退屈気な青年に対し、アンジェイはヨットの操作を指南します。
やがて湖は凪に。いよいよ退屈になった青年は持っていたナイフで遊び始めます。
そんな青年と親しくなるクリスティーナ。その様子が面白くないアンジェイは青年のナイフを隠し獲ります。ナイフがなくなったことを騒ぎ始める青年。それをからかっていたアンジェイははずみでナイフを湖に落としてしまう。
あわてて湖に飛び込む青年。とそれを追ってクリスティーナも湖へ。
が、湖上に青年の姿が現れることはなくー。
評)夫婦+1によるスリリング過ぎる心理戦
この後の展開がイイんですよ。青年が溺れてしまったのではと不安になる2人の壮絶な夫婦喧嘩が始まります。そのあげく夫アンジェイは泳いで沖へ戻り、残されたクリスティーナはー。
冒頭の車のシーンからもわかるようにこの夫婦は倦怠期真っ只中です。

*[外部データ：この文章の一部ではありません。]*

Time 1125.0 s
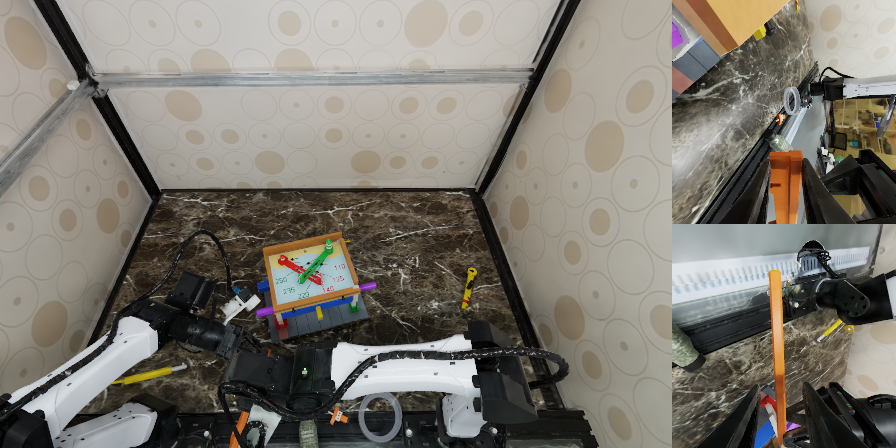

が、ヨットの準備に見る息の合った手際よさはさすが熟年夫婦。この微妙な夫婦の緊張感が青年の出現によって大きく揺り動かされます。
貧しい青年相手にマウント取りに躍起になる夫。アンタのそんなとこがイヤなのよっ!でしょうな。
いろいろあって再会する夫婦のシーンが最高です。
「警察に行ったの? 」と尋ねるクリスティーナに「パンイチだぞ!? 鍵もないので車にも入れなかった」 と答えるアンジェイ。夫婦やなぁ。
ヨットの上の3人による心理的駆け引きがとにかくスリリング。
それを際立たせるようにカメラが映す3人の構図もお見事。
そして音楽。ポーランドのジャズピアニスト、クシシュトフ・コメダ(同じポランスキー監督の映画『ローズマリーの赤ちゃん』でも音楽を担当)の音楽が究極のゾクゾクを生み出します。
まさにナイフのようにキラキラと輝きながらスリリングな世界に誘う映画『水の中のナイフ』ぜひ。